We all know the many sayings that reflect the unreliability of data, by itself, to speak the truth. As educators and public decision makers we need to start being more deliberate in how and what we measure, given that the results will color public perception, determine public and legislative support, and mandate operational change.

As leaders of public institutions it is our job to be accountable; it is also our job to ensure that our accountability measures are meaningful. There is too much truly meaningful work that needs to be accomplished to do otherwise.

Eric Reno is president of Northeast Lakeview College, in Universal City, Tex.

‘Inputs Have Never Measured Quality’

By Jamie P. Merisotis

Most people now agree that, as a nation, we desperately need more citizens with postsecondary degrees. We need them to bolster our economy, to strengthen our democracy, and to lead our communities. For individual Americans, the consequences of not completing some form of postsecondary education are increasingly dire—especially in this economy. It's no wonder that millions are seeking postsecondary education and that policy makers and higher-education leaders are focused on increasing the number of Americans with college degrees and other postsecondary credentials.

But the pursuit of increasing college-attainment levels is not without its critics. More to the point, the drive to increase the number of college degrees is raising legitimate concerns about their quality. At Lumina, we believe strongly that increasing the number of Americans with postsecondary degrees and credentials to 60 percent by the year 2025 is essential, but we also believe that merely increasing the number of college graduates isn't enough. Quite frankly, without a sharper focus on quality, increased degree attainment is meaningless.

So we must have an honest discussion about what a quality education comprises. Is it correlated with such things as admissions selectivity, faculty credentials, class size, physical facilities, the size of the endowment—even the price of tuition? Most people think of higher-education quality in terms of these input measures.

But inputs are not now—and probably never have been—a measure of quality. Today actual outcomes are what matter, particularly outcomes for students. There are many student outcomes that are important, but they can best be described in three overarching ways: employment, learning, and completion. The main reason that so many more Americans are seeking college educations is that employers are increasingly demanding college credentials, and opportunities for people without them are severely limited in today's economy.

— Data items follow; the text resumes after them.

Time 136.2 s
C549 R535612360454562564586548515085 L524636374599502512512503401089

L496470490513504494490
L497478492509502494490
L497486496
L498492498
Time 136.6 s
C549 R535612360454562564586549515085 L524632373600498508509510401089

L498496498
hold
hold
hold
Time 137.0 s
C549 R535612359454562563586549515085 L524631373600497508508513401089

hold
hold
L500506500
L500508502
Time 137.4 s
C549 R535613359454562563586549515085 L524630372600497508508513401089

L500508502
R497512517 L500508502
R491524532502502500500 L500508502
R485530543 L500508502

But all available evidence points to the fact that employer demand is based on a real need for the underlying skills and knowledge that college degrees represent. In this sense, what matters is what students actually learn and how they can use what they gain in their programs of study. To really benefit students, employers, and society as a whole, this learning must be clearly defined, transparent to all, and recognized in a credential.

A list of credits earned and courses taken does not provide that assurance of quality. We must be accountable for the quality and integrity of our degrees, and that means we must be accountable for student learning.

If degrees really do matter, we must increase the number of Americans who complete them. But in the final analysis, college degrees must represent real learning.

Jamie P. Merisotis is president and chief executive of the Lumina Foundation.